We added multiple options in Open Camera’s settings to:
- Enable or disable decryption
- Select the location of the public key
- Select the directory in which encrypted photos should be saved
These settings are integrated with Open Camera’s existing user preference system which uses standard Android APIs to achieve persistent settings. Open Camera already had a small folder picker which can be used to select the save location for photos. This browser was reused to allow users to select the encrypted save location and was modified to make a file picker for the public key.
Once the user has selected a new public key file the path of the file is saved as a user preference. Each time the user takes a picture the camera checks whether or not it has a public key and if it does not it reads the public key file and saves the public key. The application reads the public key file with some functions from the Java standard security library. If the public key file cannot be found then the application reports its failure to save the photo.
Photos are saved in an encrypted format by wrapping the file output stream that the application uses to write out the photo in a ImageEncryptionStream of our own design. The stream is initialized with a public key. First it generates a symmetric key and initialization vector for a Salsa20 stream cipher from the Spongy Castle library. Then the symmetric key is encrypted using Java’s security library implementation of an RSA block cipher.
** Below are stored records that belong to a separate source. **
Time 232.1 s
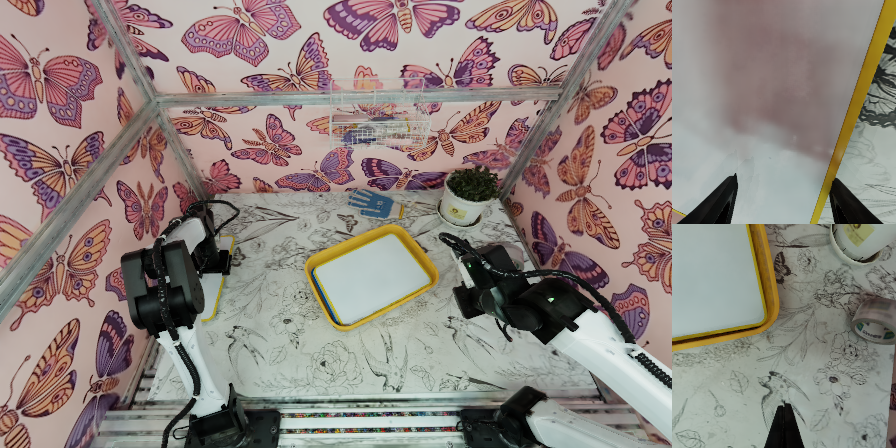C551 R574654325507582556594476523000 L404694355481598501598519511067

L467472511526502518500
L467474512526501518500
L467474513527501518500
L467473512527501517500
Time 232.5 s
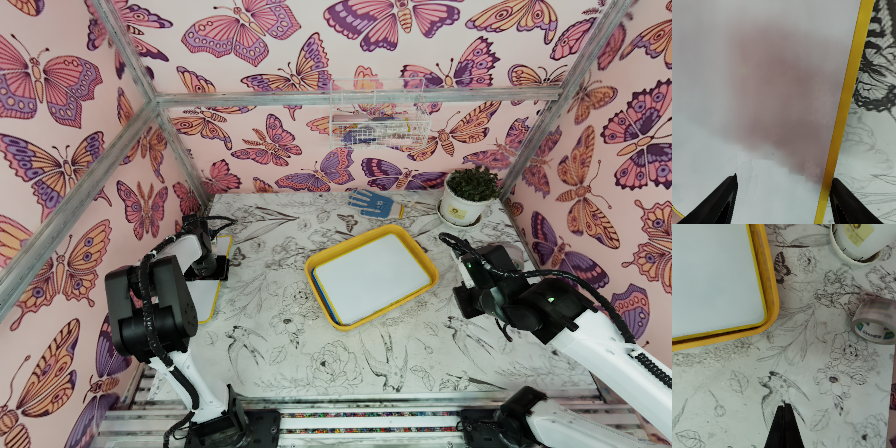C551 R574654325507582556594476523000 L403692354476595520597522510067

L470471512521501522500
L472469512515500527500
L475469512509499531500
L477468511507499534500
The length of the encrypted symmetric key is written, then the length of the initialization vector, then the encrypted symmetric key and finally the initialization vector. The symmetric key and initialization vector are used to initialize the Salsa20 cipher and then deleted. At that point the encryption stream is initialized. From then on, the output stream is wrapped in the Salsa20 cipher so all the image data that Open Camera writes gets saved in an encrypted format.
To save photos we use modified versions of Open Camera’s saveSingleImageNow and saveImageNowRaw functions. Our versions; saveSingleEncryptedImageNow, and saveEncryptedImageNowRaw use a different (though by default the same) save location which corresponds to the location the user selected in the settings. Our functions wrap the output stream as described above and also strip out functions which would leak the image data such as those that broadcast the presence of a new image to other applications.
A 2048 bit RSA public private key pair are generated on the secure computer and then written to two files; one for the public key and one for the private key. The public key file is copied to the phone so that it can be used to encrypt the symmetric keys used to encrypt images.
Photos are encrypted in the following format:
Byte 0: The length (in bytes) of the ciphertext which resulted from encrypting the symmetric key used for the Salsa20 cipher
Byte 1: The length (in bytes) of the initialization vector for the Salsa20 cipher
Bytes 3 - X: The ciphertext of the symmetric key
Bytes X+1 - Y: The initialization vector
Bytes Y+1 - end: The ciphertext of the photo
Decrypted bytes 1-4: The length of the original file’s file name
Decrypted bytes 5-X: The original filename
Decrypted bytes X +1 - end: The image data
To decrypt the photo we first read the lengths of the encrypted symmetric key and initialization vector. Then we read and decrypt the symmetric key and then read the initialization vector. The symmetric key is decrypted with the generated private key. Then we read the length of the original file, followed by the original filename. We then create a file with that name. Last, the photo is decrypted with a Salsa20 cipher using the symmetric key and initialization vector and written to the created file.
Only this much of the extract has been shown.